But those belts will soon grind to a halt, according to factory owner Sanjeev Kapoor, who says a new policy effectively restricting the import of goods including tomato concentrate means he will run out of raw materials in less than two months.
“I will have to shut the factory when my concentrate runs out and put 440 people out of a job,” says Mr Kapoor. The local vendors who supply him with cartons, labels, salt and chemicals will also lose out.
As part of a plan to conserve dwindling foreign exchange reserves, Nigeria’s central bank in June began denying the use of foreign exchange from the local market for importers seeking to purchase certain goods, including “raw materials” such as tomato concentrate and glass.
As well as helping sustain foreign reserves that have dropped to $30.1bn, the central bank hoped the policy would force manufacturers to develop a local supply chain.
But Mr Kapoor says a move aimed at easing the impact of lower oil prices on Africa’s largest crude exporter has instead delivered a devastating blow to manufacturers.
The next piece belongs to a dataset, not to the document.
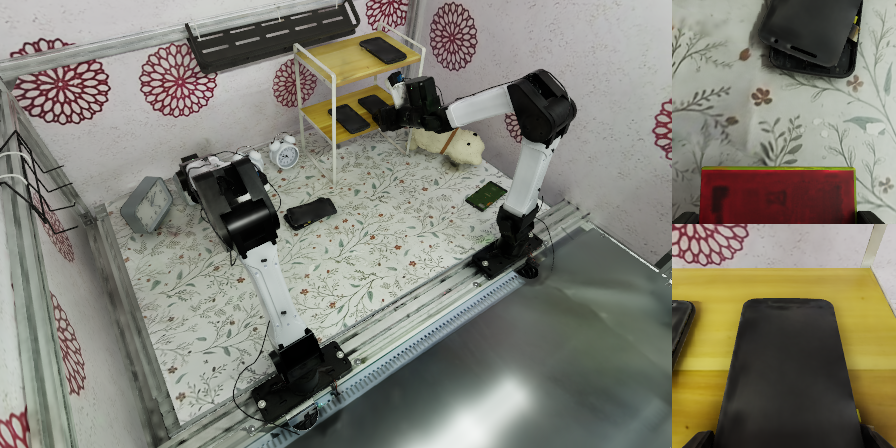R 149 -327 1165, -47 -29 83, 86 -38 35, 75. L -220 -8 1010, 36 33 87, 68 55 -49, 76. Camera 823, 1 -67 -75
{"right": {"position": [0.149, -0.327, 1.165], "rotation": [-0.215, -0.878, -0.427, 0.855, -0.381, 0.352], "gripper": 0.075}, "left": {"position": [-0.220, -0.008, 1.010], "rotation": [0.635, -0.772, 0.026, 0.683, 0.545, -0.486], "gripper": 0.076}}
At Reagan Cement in the eastern city of Calabar, chief executive Reagan Ufomba is preparing to lay off his 140 factory workers because he too has no way to continue production.
The company processes and bags cement imported primarily from Turkey. Cement is another of the raw materials on the list.
“Nigeria is under pressure, but you cannot shut all the doors and windows,” Mr Ufomba says.
Frank Jacobs, president of the Manufacturers Association of Nigeria, which represents about 2,000 companies, says conditions are tough for a sector that accounts for 10 per cent of Nigeria’s GDP and approximately 12 per cent of employment in the formal sector.
The sector has been in recession for the past two quarters, and economists predict third-quarter figures will show further decline.
“The central bank is really biting hard on our members . . . with respect to the restriction of access to foreign exchange for importing our raw materials,” he says.
Manufacturers in Nigeria have never had it easy. Mr Jacobs says the sector has suffered from “poor infrastructure, multiple taxation and deposit banks that do not give out long-term loans and are not really manufacturer-friendly”.
Dapo Olagunju, treasurer at Access Bank, one of Nigeria’s largest lenders, says while there is “no money to support the current level of imports”, a lack of infrastructure also makes it hard to rely on local raw materials.
Speaking to the FT last month, Yemi Osinbajo, Nigeria’s vice-president, said the administration of Muhammadu Buhari, who was elected president in May, sees the need to improve infrastructure through “massive investment”.
These efforts will be financed through a fund established using both state and private money, but developing this infrastructure could take many years.
For now, Mr Kapoor says, the only winners from the central bank’s policy are the smugglers who will offer the same products at higher costs to consumers.
“The tomato paste will come by dingy boat or truckload. One way or another the market will be fed. But it won’t be fed by us, the legitimate producers,” he says.